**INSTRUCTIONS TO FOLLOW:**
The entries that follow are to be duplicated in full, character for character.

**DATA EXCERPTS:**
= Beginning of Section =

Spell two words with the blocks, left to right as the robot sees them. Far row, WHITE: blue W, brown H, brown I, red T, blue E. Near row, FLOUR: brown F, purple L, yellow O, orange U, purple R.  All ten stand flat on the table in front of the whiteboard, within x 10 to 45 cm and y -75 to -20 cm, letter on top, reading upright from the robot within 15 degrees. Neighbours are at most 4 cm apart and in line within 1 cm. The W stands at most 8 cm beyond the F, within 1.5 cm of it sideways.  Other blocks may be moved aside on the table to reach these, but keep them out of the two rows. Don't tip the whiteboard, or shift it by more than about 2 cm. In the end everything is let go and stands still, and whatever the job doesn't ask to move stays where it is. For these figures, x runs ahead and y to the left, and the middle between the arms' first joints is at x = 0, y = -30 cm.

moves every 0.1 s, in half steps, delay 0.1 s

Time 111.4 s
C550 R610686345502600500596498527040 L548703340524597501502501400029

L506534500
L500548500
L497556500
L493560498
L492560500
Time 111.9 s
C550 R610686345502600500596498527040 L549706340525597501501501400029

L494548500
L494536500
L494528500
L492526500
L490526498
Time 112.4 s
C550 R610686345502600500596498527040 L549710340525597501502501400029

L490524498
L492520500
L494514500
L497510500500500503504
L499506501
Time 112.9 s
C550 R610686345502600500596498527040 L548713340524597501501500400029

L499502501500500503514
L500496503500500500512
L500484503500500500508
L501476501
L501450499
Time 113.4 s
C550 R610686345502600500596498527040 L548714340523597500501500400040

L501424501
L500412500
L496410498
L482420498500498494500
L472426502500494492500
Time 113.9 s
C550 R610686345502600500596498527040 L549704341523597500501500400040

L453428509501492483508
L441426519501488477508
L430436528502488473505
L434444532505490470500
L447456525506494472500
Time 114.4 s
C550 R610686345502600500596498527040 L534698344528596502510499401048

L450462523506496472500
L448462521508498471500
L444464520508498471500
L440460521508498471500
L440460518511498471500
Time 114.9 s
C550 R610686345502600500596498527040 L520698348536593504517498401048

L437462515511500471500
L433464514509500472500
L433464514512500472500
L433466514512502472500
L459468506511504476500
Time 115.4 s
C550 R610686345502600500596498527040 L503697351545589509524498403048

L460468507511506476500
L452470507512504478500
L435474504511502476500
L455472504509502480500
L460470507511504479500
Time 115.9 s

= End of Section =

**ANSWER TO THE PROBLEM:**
Spell two words with the blocks, left to right as the robot sees them. Far row, WHITE: blue W, brown H, brown I, red T, blue E. Near row, FLOUR: brown F, purple L, yellow O, orange U, purple R.  All ten stand flat on the table in front of the whiteboard, within x 10 to 45 cm and y -75 to -20 cm, letter on top, reading upright from the robot within 15 degrees. Neighbours are at most 4 cm apart and in line within 1 cm. The W stands at most 8 cm beyond the F, within 1.5 cm of it sideways.  Other blocks may be moved aside on the table to reach these, but keep them out of the two rows. Don't tip the whiteboard, or shift it by more than about 2 cm. In the end everything is let go and stands still, and whatever the job doesn't ask to move stays where it is. For these figures, x runs ahead and y to the left, and the middle between the arms' first joints is at x = 0, y = -30 cm.

moves every 0.1 s, in half steps, delay 0.1 s

Time 111.4 s
C550 R610686345502600500596498527040 L548703340524597501502501400029

L506534500
L500548500
L497556500
L493560498
L492560500
Time 111.9 s
C550 R610686345502600500596498527040 L549706340525597501501501400029

L494548500
L494536500
L494528500
L492526500
L490526498
Time 112.4 s
C550 R610686345502600500596498527040 L549710340525597501502501400029

L490524498
L492520500
L494514500
L497510500500500503504
L499506501
Time 112.9 s
C550 R610686345502600500596498527040 L548713340524597501501500400029

L499502501500500503514
L500496503500500500512
L500484503500500500508
L501476501
L501450499
Time 113.4 s
C550 R610686345502600500596498527040 L548714340523597500501500400040

L501424501
L500412500
L496410498
L482420498500498494500
L472426502500494492500
Time 113.9 s
C550 R610686345502600500596498527040 L549704341523597500501500400040

L453428509501492483508
L441426519501488477508
L430436528502488473505
L434444532505490470500
L447456525506494472500
Time 114.4 s
C550 R610686345502600500596498527040 L534698344528596502510499401048

L450462523506496472500
L448462521508498471500
L444464520508498471500
L440460521508498471500
L440460518511498471500
Time 114.9 s
C550 R610686345502600500596498527040 L520698348536593504517498401048

L437462515511500471500
L433464514509500472500
L433464514512500472500
L433466514512502472500
L459468506511504476500
Time 115.4 s
C550 R610686345502600500596498527040 L503697351545589509524498403048

L460468507511506476500
L452470507512504478500
L435474504511502476500
L455472504509502480500
L460470507511504479500
Time 115.9 s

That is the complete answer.